Texto Anterior | Próximo Texto | Índice

TENDÊNCIAS/DEBATES

O encontro com a sociedade

AÉCIO NEVES

Uma pesquisa recente do Datafolha mostrou que o índice de aprovação da Câmara dos Deputados pela sociedade teve uma melhora substancial nos últimos tempos. As pessoas estão cada vez mais convencidas de que a instituição tornou-se mais acessível, transparente e permeável à influência direta do povo sobre suas decisões.
Quando iniciei minha caminhada pela presidência da Casa, prometi, como objetivo de minha gestão, colocar a Câmara em sintonia com as aspirações mais prementes da sociedade com relação ao Parlamento. A imagem do Congresso na época refletia para o povo, segundo as pesquisas, descrença, desânimo e mesmo reprovação.
A providência mais urgente para mudar essa imagem era fazer com que o Parlamento recobrasse seu poder de elaborar as leis, usurpado pelo Executivo. Na tradição de Montesquieu, os Três Poderes devem buscar o equilíbrio e a harmonia, sem os quais esse sistema político não funciona de modo a assegurar plena democracia. As medidas provisórias alimentavam a figura desfigurada do Executivo todo-poderoso, que editava leis e ignorava Legislativo e Judiciário. Vencemos essa etapa.
Conseguimos, ao votar as limitações às MPs, restabelecer o equilíbrio essencial aos Poderes. Não foi pouca coisa. Há mais de dez anos o Parlamento vinha tentando isso. Foi uma vitória de todos. Do Parlamento, que recuperou suas prerrogativas; do Executivo, que aceitou limitar alguns poderes; e do povo, que ganhou um Congresso soberano. Demos o primeiro passo decisivo para aproximar a Câmara da sociedade.
Os passos seguintes nos levaram a criar instrumentos que permitissem combater velhas práticas que o povo vem condenando. Instituímos o Código de Ética e o Conselho de Ética. Há dez anos se discutiam, em vão, esses institutos. Aprová-los foi uma vitória da sociedade. Chamamos essas medidas de "pacote ético". E a aprovação recente do novo conceito de imunidade parlamentar faz parte dele. Trata-se de um momento histórico: de agora em diante, deputados e senadores são cidadãos comuns diante da lei. Podem ser denunciados, processados ou condenados sem licença do Parlamento. Para que isso acontecesse foi necessária uma engenharia política que só se tornou possível porque a esmagadora maioria dos deputados, as lideranças partidárias e os membros da mesa compreenderam a importância dessa transformação.
A imunidade protege agora apenas as idéias, as opiniões e a ideologia dos parlamentares. O mandato não vai mais, enfim, acobertar crimes comuns.

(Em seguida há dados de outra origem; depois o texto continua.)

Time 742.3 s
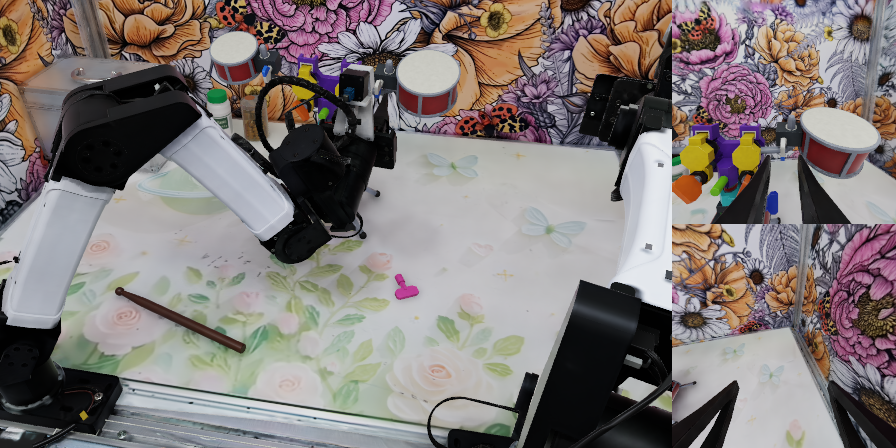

A aprovação da Câmara teve uma melhora substancial; em 2002, continuaremos nossa revolução silenciosa


Entendemos que a reaproximação com a sociedade requer, sobretudo, participação direta do povo no processo legislativo. Criamos, para esse fim, a Comissão de Legislação Participativa. Não é apenas mais uma comissão permanente, mas uma comissão singular e única, que permitirá a projetos oriundos de entidades da sociedade -sindicatos, ONGs, associações de bairro etc.-, se aprovados na comissão, virar lei. A comissão encontra-se em franco funcionamento e tem em sua presidência Luiza Erundina (PSB-SP), grande defensora dos direitos da cidadania.
Implantamos também um sistema de informações, o e-Câmara, que possibilita o acompanhamento, pela internet, de tudo o que se passa na Casa. Ele vai complementar o processo de abertura do Parlamento à sociedade. Inaugurado recentemente, o sistema coloca à disposição toda a estrutura de funcionamento da Câmara, todos os projetos em tramitação, todos os elementos necessários para seguir os caminhos dos deputados, a atuação nas comissões, nos projetos e, sobretudo, nos votos. Com o e-Câmara, é possível entrar no dia-a-dia do Parlamento, opinar e influir.
Não se faz tudo isso sem arrumar a Casa internamente. Mudamos a direção da Câmara, que permanecia a mesma havia mais de 20 anos para renovar estruturas e dar oportunidade a novos talentos da administração.
Promovemos ainda o primeiro seminário internacional sobre a Alca realizado no Parlamento brasileiro, com uma intensa participação popular. Foi a primeira vez que a Câmara teve uma atuação fundamental na discussão da política externa do país, até então restrita às gestões da diplomacia. Em abril, retornaremos à discussão sobre a Alca, com a realização de um fórum internacional do qual deverão participar 35 presidentes de Legislativos de vários países.
É preciso registrar que a Câmara, com o apoio do Senado, teve uma ação decisiva na mediação de conflitos. Tomou, por exemplo, a iniciativa de mediar o fim da greve dos professores e a dos funcionários do INSS, empenhou-se para cortar emendas de parlamentares, a fim de sustentar o aumento do salário mínimo, e promoveu a correção da tabela do imposto de renda. Em 2002, continuaremos nossa revolução silenciosa.
Embora deva ser um ano difícil para a produção legislativa, por causa das eleições, vamos votar assuntos importantes, tais como o segundo turno do projeto de emenda constitucional que permite a participação do capital estrangeiro nos meios de comunicação, a fidelidade partidária, o fim dos tributos em cascata e o financiamento das campanhas políticas. O objetivo principal de nossa gestão continuará o mesmo: o encontro da Câmara com a sociedade.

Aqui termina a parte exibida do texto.